This not a full answer, but the point I want to make would not fit in a comment.

I think there are two conceptions of "logic" at play here, depending on what you want to use it for.

1. Logic as a foundation

This is the way you mentioned you are familiar to thinking about it, and I believe it is the most common use of logic. It makes perfect sense if you think as logic as a framework in which the maths happens, but then if you want it to be foundational, this framework needs to be specified outside of the realm of maths, as a primary notion. I have never been completely convinced that category theory really has a claim in that, even though some people say it does. I think there is an important caveat though that I will develop in point 3.

2. Logic as a tool to study mathematical objects

Another approach to logic, that I think is very common among logician, but maybe fairly less known to other mathematicians, is the use as logic tools in order to study the maths themselves. In this approach you really are free to set yourself up inside any foundational system that suits you, and develop all the arguments you want within this framework. With this description one shall ask "what is the difference with just doing normal maths", and indeed, there is no difference, except for the fact that logic wants to study the objects through the lens of formal systems. Let me give you an example of this approach, and how category theory plays a role in it

An example - Algebraic theories: Among all the mathematical structures that you might want to study (groups, rings, fields, vector spaces, algebras, topological spaces,...) You could isolate some of them which you can define using only certain kinds of formulas. In the example of algebraic theories, you want to restrict to first order formulas satisfying with only functions symbols, and satisfying some extra properties (see https://en.wikipedia.org/wiki/Algebraic_theory) for all the precise details. For instance, groups or fields are algebraic theories, whereas topological spaces are not. You can then study the properties of the mathematical things that can be defined as algebraic theories, and it turns out they have some properties, like they all have a notion of free thing.

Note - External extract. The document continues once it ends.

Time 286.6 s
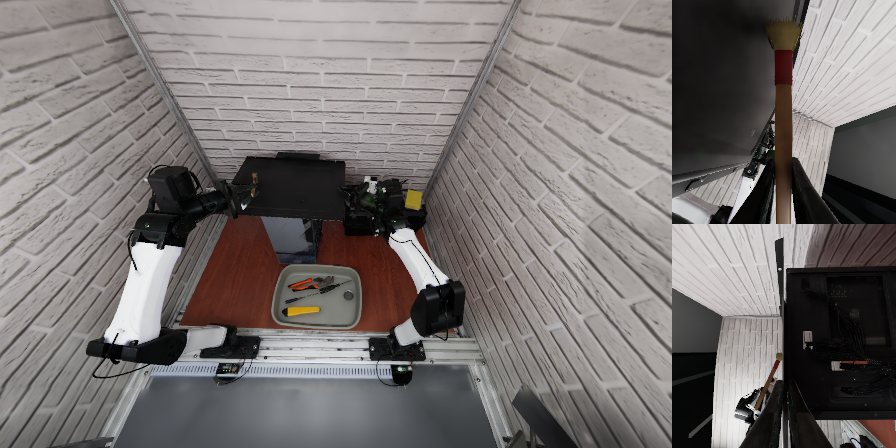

Why category theory helps: In this approach to logic category theory can help in the sense that it can provide a nice way to encode the properties that you might want to study. Here I chose my example carefully to be algebraic theories, because these can be represented with a categorical gadget called a Lawvere theory (https://ncatlab.org/nlab/show/algebraic+theory). It is not important for my point that you go through the exact details on how these two notions correspond, although it is pretty interesting (I recall that there is a nice video of Emily Riehl explaining this in an introductory way). The point is, using objects and morphisms of a category, you can encode formulas that define a mathematical structure.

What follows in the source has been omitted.